Divesting San Francisco’s pension fund from fossil fuel lags


Three years after the Board of Supervisors called for divestment of pension funds from the fossil fuel industry, hundreds of millions of dollars remain invested in companies like Exxon and Chevron.

The sluggish pace by which San Francisco is moving toward divesting has put the retirement board and its staff in the hot seat.

The Board of Supervisors adopted a resolution in 2013 calling on the San Francisco Employees’ Retirement System to divest from fossil fuel companies as part of a growing movement to fight climate change through investment power wielded by institutions like universities and local governments.

But the lack of progress since then has raised concerns.

“In San Francisco, we get some pretty good marks for having good plans, having good urging resolutions, but when it comes to action I don’t think that we are living up to the emergency that is before us today,” said Supervisor John Avalos, author of the divestment resolution.

On Thursday, Jay Huish, executive director of SFERS, was asked to explain the progress — or lack thereof — of divesting from the fossil fuel industry, before the Board of Supervisors Rules Committee hearing.

As the retirement board faced accusations of moving at a “glacial pace” or succumbing to “status quo” mentality, retirement board member Victor Makras confirmed to the San Francisco Examiner on Thursday he has requested a motion that would divest pension funds from thermal coal companies to be calendared at the retirement board’s Nov. 11 meeting. It would be the first vote to actually divest any portion of the fossil fuel investments.

The thermal coal investments are quite low at about $10 million, but it would signal the board is serious about divesting. Makras has also requested the retirement board staff provide a list of the 10 worst polluting fossil fuel companies in the portfolio to begin analyzing divesting from them as well.

To address social concerns, the retirement board usually turns to shareholder voting rights and activism, as it currently is supposed to be doing so with fossil fuel companies, before actually voting to divest funds. In the past it has divested from tobacco companies and firms connected to genocide in Sudan and apartheid-era South Africa.

The failure to schedule meetings over the fossil fuel divestment issue has come under criticism, as well as gaps in the policies already adopted. The retirement board staff, for example, only notified the board after the fact of important shareholder proxy votes on climate–related resolutions for companies like Exxon and Chevron. Huish acknowledged “these were slipping through,” but the issue was since “remedied” and vowed advance notice for the 2016 proxy season.

The retirement board had voted in April to invest $100 million in fossil-free fuel index funds. “We are in the process of final contract negotiations with the index provider. I would anticipate that the investment would be in place by the end of this year,” Huish said.

The growing fossil fuel  divestment movement is based on the belief that these companies are driving climate change with the assistance of these investments and a withdrawal of the funds would incentivize carbon-free energy.

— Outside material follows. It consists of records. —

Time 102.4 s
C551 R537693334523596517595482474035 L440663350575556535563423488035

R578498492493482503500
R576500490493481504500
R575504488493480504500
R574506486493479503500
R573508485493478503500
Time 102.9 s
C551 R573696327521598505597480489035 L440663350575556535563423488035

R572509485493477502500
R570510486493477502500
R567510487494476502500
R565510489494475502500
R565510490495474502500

Brett Fleishman, a senior analyst with 350.org, an environment group, said, “Fossil fuel divestment has become a powerful part of the spectrum of social, political and economic movements addressing climate change.” He noted that 455 institutions, comprising $2.6 trillion in assets, have committed to divestment and that “many of these divestments haven’t cited moral impetus for the divestment as their motivating factor” but instead the “carbon risk,” as the value of these types of stocks have declined.

In 2013, San Francisco’s pension fund was valued at $15 billion with $565 million in fossil fuel investments. Today, the pension fund is valued at $21 billion and fossil investments have dipped below $480 million.